Cortana Intelligence – revisited – Part II

Big data stores

In an earlier post we mentioned the Cortana Analytics suite as it was called at that time. The name changed to Cortana Intelligence suite in the meantime.

Microsoft put 5 different categories of tools and solutions under the Cortana umbrella. In the first post we discussed about the “Information Management” part, in this post we focus on “Big data stores”.


There are two products under the Big Data stores: Data Lake and SQL Data Warehouse.

Data Lake

According to the information on the site, the Data Lake is all about:

You can split the Azure Date Lake up in two parts: the analytics part and the actual store, as shown below:


If you look close you can see that this is the “Apache Hadoop” stack Microsoft is offering on Azure with an extra twist such as U-SQL…


U-SQL is a language to query large data. Data that is not necessarily in a traditional relational database (RDBMS) but that can come from unstructured data sources. It is a kind of mix between the T-SQL and C#.

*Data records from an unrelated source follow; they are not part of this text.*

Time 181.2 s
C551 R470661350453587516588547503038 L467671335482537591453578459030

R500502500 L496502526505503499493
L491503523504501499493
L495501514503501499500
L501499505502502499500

It executes the queries in batches, so for small recordset it won’t be the quickest system. U-SQL excels in querying large data sets where it can process billions of rows in a short timeframe. We wont go into detail here, there is a good introduction on the Azure site. Microsoft is positioning this language as a low-entry into the large data set manipulation languages such as Hive:

Taking the issues of both SQL-based and procedural languages into account, we designed U-SQL from the ground-up as an evolution of the declarative SQL language with native extensibility through user code written in C#. This unifies both paradigms, unifies structured, unstructured, and remote data processing, unifies the declarative and custom imperative coding experience, and unifies the experience around extending your language capabilities.

We have to see where this is going, but the initial idea is certainly not bad.

SQL Data Warehouse

This offering is centered around providing performance and scalability on demand. From their site:

Using PolyBase, leverage Transact-SQL to query seamlessly across both relational data in a relational database and non-relational data in common Hadoop formats. A single Transact-SQL command combines non-relational data from Azure blob storage with relational tables in the data warehouse

What is this PolyBase then? It is a mechanism to use traditional T-SQL to work on data coming from the classic SQL Servers and non-relational data stores such as Hadoop or other Azure Blob storage.


As you can see in the picture above it is technology that is “installed” in SQL Server. The user can transparently query relational and non-relational databases. PolyBase is built into SQL Server 2016 and does not require special software or tools, nor does it require an understanding of Map/Reduce, Hive or other Hadoop-related concepts.

People following the SQLServer world know this “extension” from SQLServer Parallel Data Warehouse (PDW).

PolyBase versus U-SQL

The difference between PolyBase and U-SQL is that PolyBase uses the traditional T-SQL syntax (with some minor schema changes it seems) to work with data from heterogeneous sources, but still running in Microsoft SQLServer.

U-SQL is an SQL language extended with features from C#, making it possible to query non-relational data sources. It runs from the client (Visual Studio) and does not require a SQL Server.


The part under the big data stores can be split up in the Apache stack on Azure on one hand and the SQLServer capabilities on the other hand. There are some interesting “newcomers” such as U-SQL and PolyBase that bridge between the two worlds.

In our next posts we will take a closer look at what the “Machine Learning and advanced analytics” is all about, and we will hopefully do some hands-on experiences.